IDC’s Worldwide Quarterly Enterprise Infrastructure Tracker: Buyer and Cloud Deployment is designed to provide clients with a better understanding of what portion of the compute and storage hardware markets are being deployed in cloud environments. The Tracker breaks out each vendors’ revenue into shared and dedicated cloud environments for historical data and provides a five-year forecast. This Tracker is part of the Worldwide Quarterly Enterprise Infrastructure Tracker, which provides a holistic total addressable market view of the four key enabling infrastructure technologies for the datacenter (servers, external enterprise storage systems, and purpose-built appliances: HCI and PBBA).

Taxonomy Notes

IDC defines cloud services more formally through a checklist of key attributes that an offering must manifest to end users of the service.

Shared cloud services are shared among unrelated enterprises and consumers; open to a largely unrestricted universe of potential users; and designed for a market, not a single enterprise. The shared cloud market includes a variety of services designed to extend or, in some cases, replace IT infrastructure deployed in corporate datacenters; these services in total are called public cloud services. The shared cloud market also includes digital services such as media/content distribution, sharing and search, social media, and e-commerce.

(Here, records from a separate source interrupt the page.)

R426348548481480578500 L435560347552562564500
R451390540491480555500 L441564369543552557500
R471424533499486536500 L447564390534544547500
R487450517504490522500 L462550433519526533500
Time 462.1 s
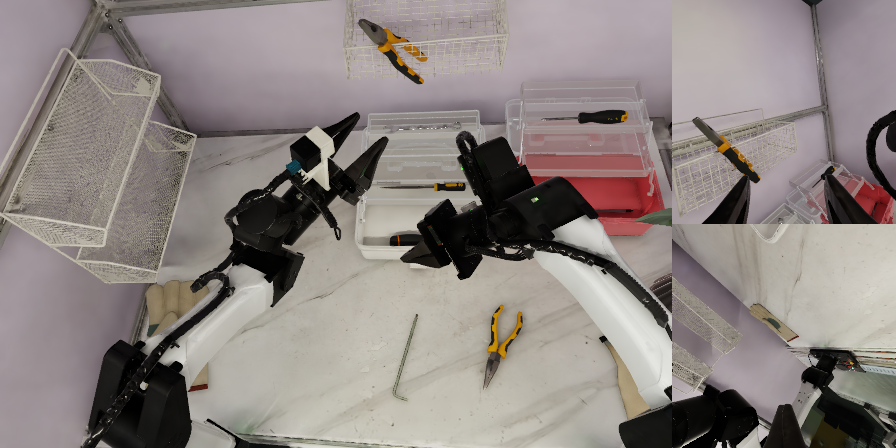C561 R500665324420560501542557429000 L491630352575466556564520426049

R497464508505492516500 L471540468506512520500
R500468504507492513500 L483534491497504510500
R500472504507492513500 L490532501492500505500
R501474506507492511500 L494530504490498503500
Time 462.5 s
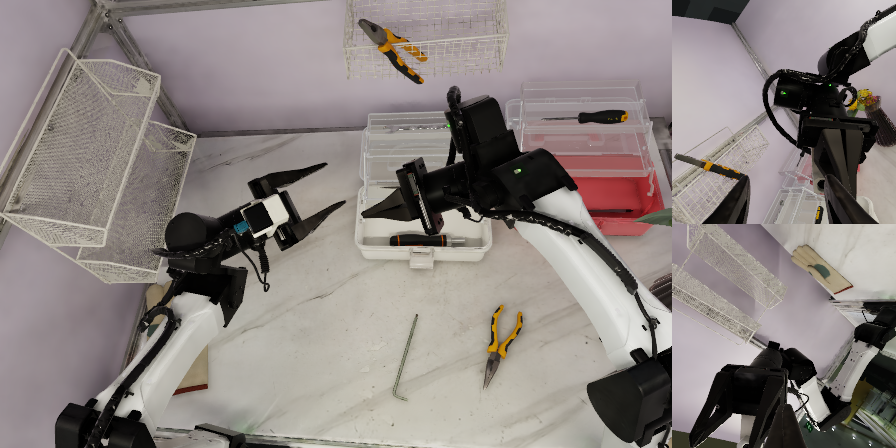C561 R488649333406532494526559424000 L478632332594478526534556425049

Dedicated cloud services are shared within a single enterprise or an extended enterprise with restrictions on access and level of resource dedication and defined/controlled by the enterprise (and beyond the control available in public cloud offerings); can be onsite or offsite; and can be managed by a third-party or in-house staff. In dedicated cloud that is managed by in-house staff, “vendors (cloud service providers)” are equivalent to the IT departments/shared service departments within enterprises/groups. In this utilization model, where standardized services are jointly used within the enterprise/group, business departments, offices, and employees are the “service users.”